American writer and U.S. Navy SEAL (born 1957)

Charles Patrick Pfarrer III (born April 13, 1957) is an American writer, film producer, and former U.S. Navy SEAL. As an author, he has penned published screenplays, novels, comic books, and non-fiction works. His notable film credits include Navy SEALs (1990), Darkman (1990), Hard Target (1993), and Virus (1999).

==Early life and education==
Pfarrer was born April 13, 1957, in Boston, Massachusetts, the son of Charles Patrick Pfarrer, Jr., a career naval officer, and Joan Marie Pfarrer, a registered nurse.

He graduated from Staunton Military Academy in 1975, and studied Clinical Psychology at California State University, Northridge and the University of Bath in England.

==Military career==
Pfarrer entered active duty with the United States Navy in October 1980 and completed Officer Candidate School in Newport, R.I in 1981. After his commission as an Ensign in the U.S. Navy, he reported to Basic Underwater Demolition/SEAL training (BUD/S) at Naval Amphibious Base Coronado. After six months of training, Pfarrer graduated with BUD/S class 114 in September 1981. Following SEAL Tactical Training (STT) and completion of six month probationary period, he received the 1130 designator as a Naval Special Warfare Officer, entitled to wear the Special Warfare insignia and spent the next five years as a Navy SEAL. His initial assignment was to Underwater Demolition Team TWENTY ONE (UDT-21) at Naval Amphibious Base Little Creek, Virginia.

Pfarrer deployed numerous times as a military advisor in Central America, trained NATO forces in Europe and the Mediterranean, and completed a combat deployment in 1983 to Beirut during the Lebanese Civil War when UDT-21 was redesignated as SEAL Team FOUR. As SEAL Assistant Platoon commander assigned to the Multi-National Peacekeeping Force, he witnessed the 1983 Marine barracks bombing in Beirut. In September 1984, Pfarrer reported to SEAL Team SIX in Training Support Center Hampton Roads to begin an eight-month specialized selection and training course to become a counterterrorist operator. Pfarrer ended his naval service in June 1986 as Assault Element Commander at the United States Naval Special Warfare Development Group (DEVGRU).

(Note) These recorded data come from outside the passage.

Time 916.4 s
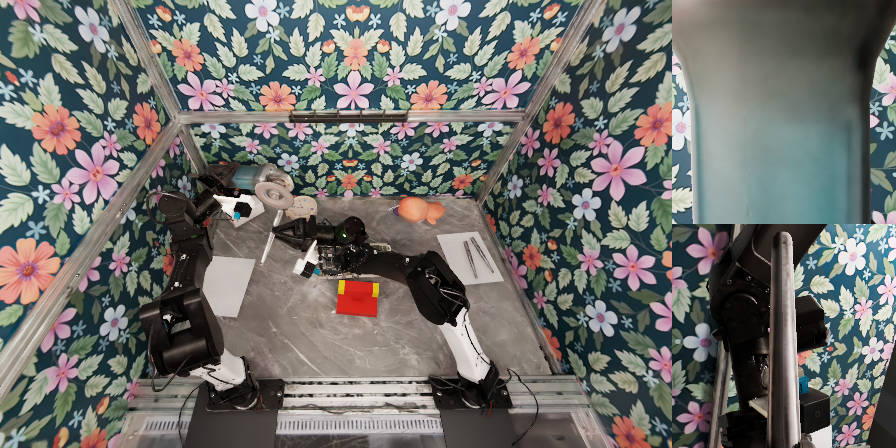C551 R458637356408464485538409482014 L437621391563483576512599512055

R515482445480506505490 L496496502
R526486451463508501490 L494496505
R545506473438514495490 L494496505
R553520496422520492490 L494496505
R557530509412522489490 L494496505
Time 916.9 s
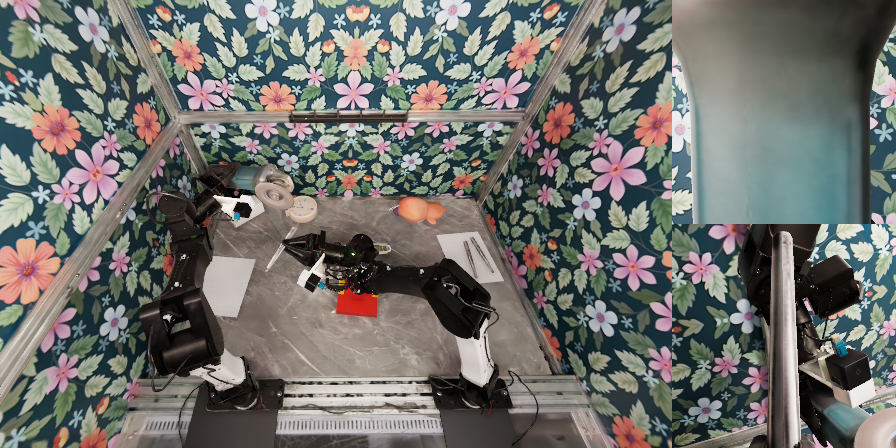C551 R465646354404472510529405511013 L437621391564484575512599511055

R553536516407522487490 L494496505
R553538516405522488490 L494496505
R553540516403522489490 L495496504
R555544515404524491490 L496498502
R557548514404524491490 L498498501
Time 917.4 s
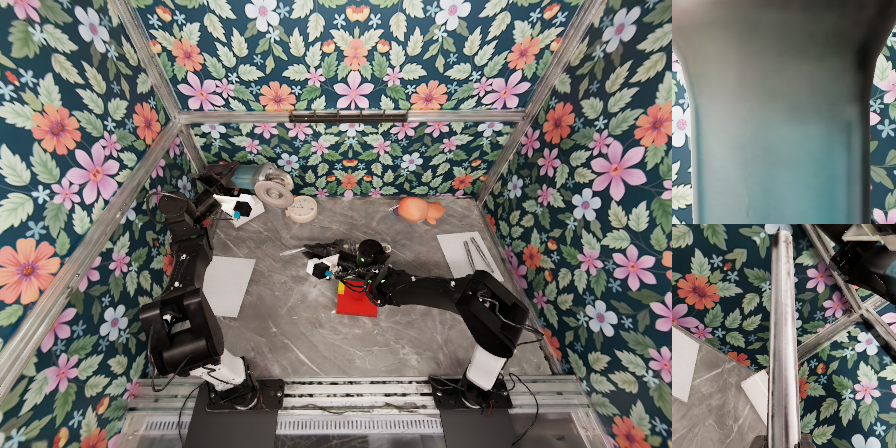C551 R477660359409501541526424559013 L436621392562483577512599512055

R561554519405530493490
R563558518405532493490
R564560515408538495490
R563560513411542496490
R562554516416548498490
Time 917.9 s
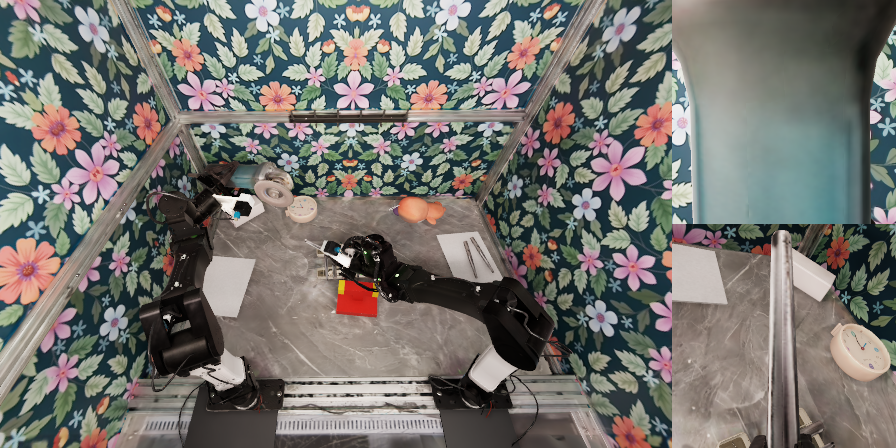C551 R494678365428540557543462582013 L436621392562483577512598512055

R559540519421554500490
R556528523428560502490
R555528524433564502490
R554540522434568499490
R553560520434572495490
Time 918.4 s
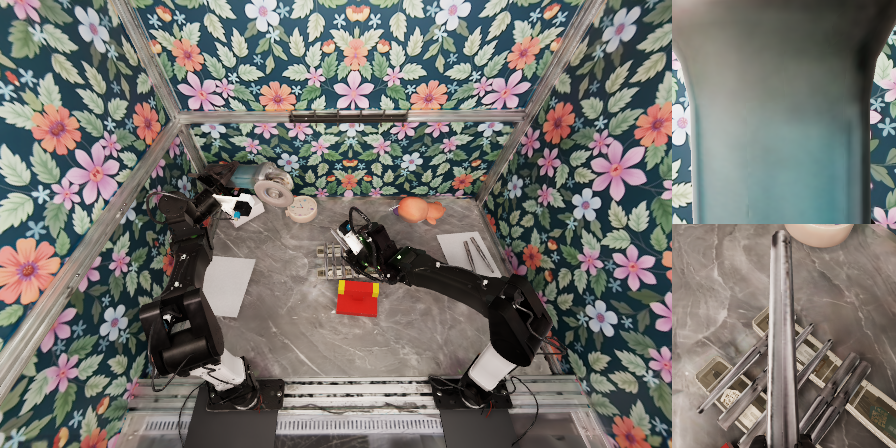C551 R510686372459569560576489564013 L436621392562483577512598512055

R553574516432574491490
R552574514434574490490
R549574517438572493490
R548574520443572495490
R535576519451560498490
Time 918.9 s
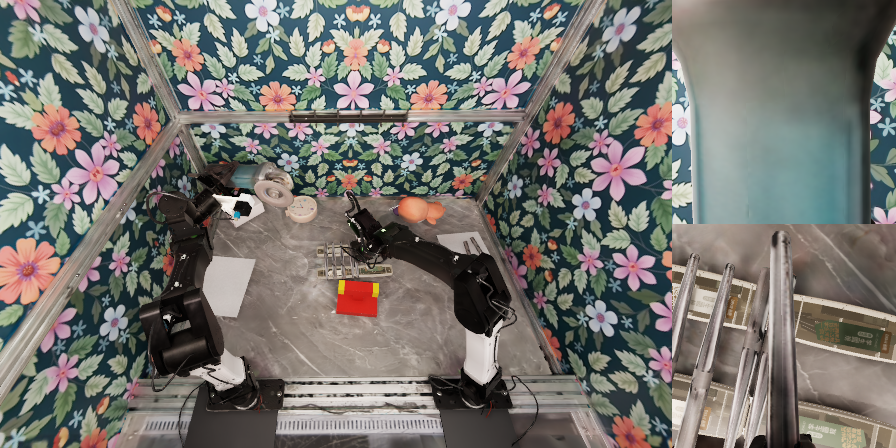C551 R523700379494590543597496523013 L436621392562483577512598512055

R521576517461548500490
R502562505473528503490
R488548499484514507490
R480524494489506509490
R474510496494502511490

=== Military awards and decorations ===

U.S. military decorations
|  | Navy and Marine Corps Achievement Medal |
|  | Combat Action Ribbon |
|  | Joint Meritorious Unit Award |
|  | Armed Forces Expeditionary Medal |
|  | Navy Unit Commendation |
|  | Navy Expeditionary Medal |
|  | Navy Sea Service Deployment Ribbon |
|  | Navy and Marine Corps Overseas Service Ribbon |
|  | Navy Rifle Marksmanship Badge |
|  | Navy Pistol Marksmanship Badge |

U.S. badges, patches and tabs
|  | Naval Special Warfare insignia |
|  | Navy and Marine Corps Parachutist Insignia |
|  | Army Parachutist Badge |
|  | Military Freefall Parachutist Badge |

== Writing career ==
=== Screenwriter ===
While still in the Navy, Pfarrer sold a spec script that he wrote in college. His film credits include writing, acting and production work in Navy SEALs, Darkman, Barb Wire and Hard Target. Pfarrer's other screenwriting credits include The Jackal, Virus and Red Planet. He became a member of the Western branch of the Writers Guild of America.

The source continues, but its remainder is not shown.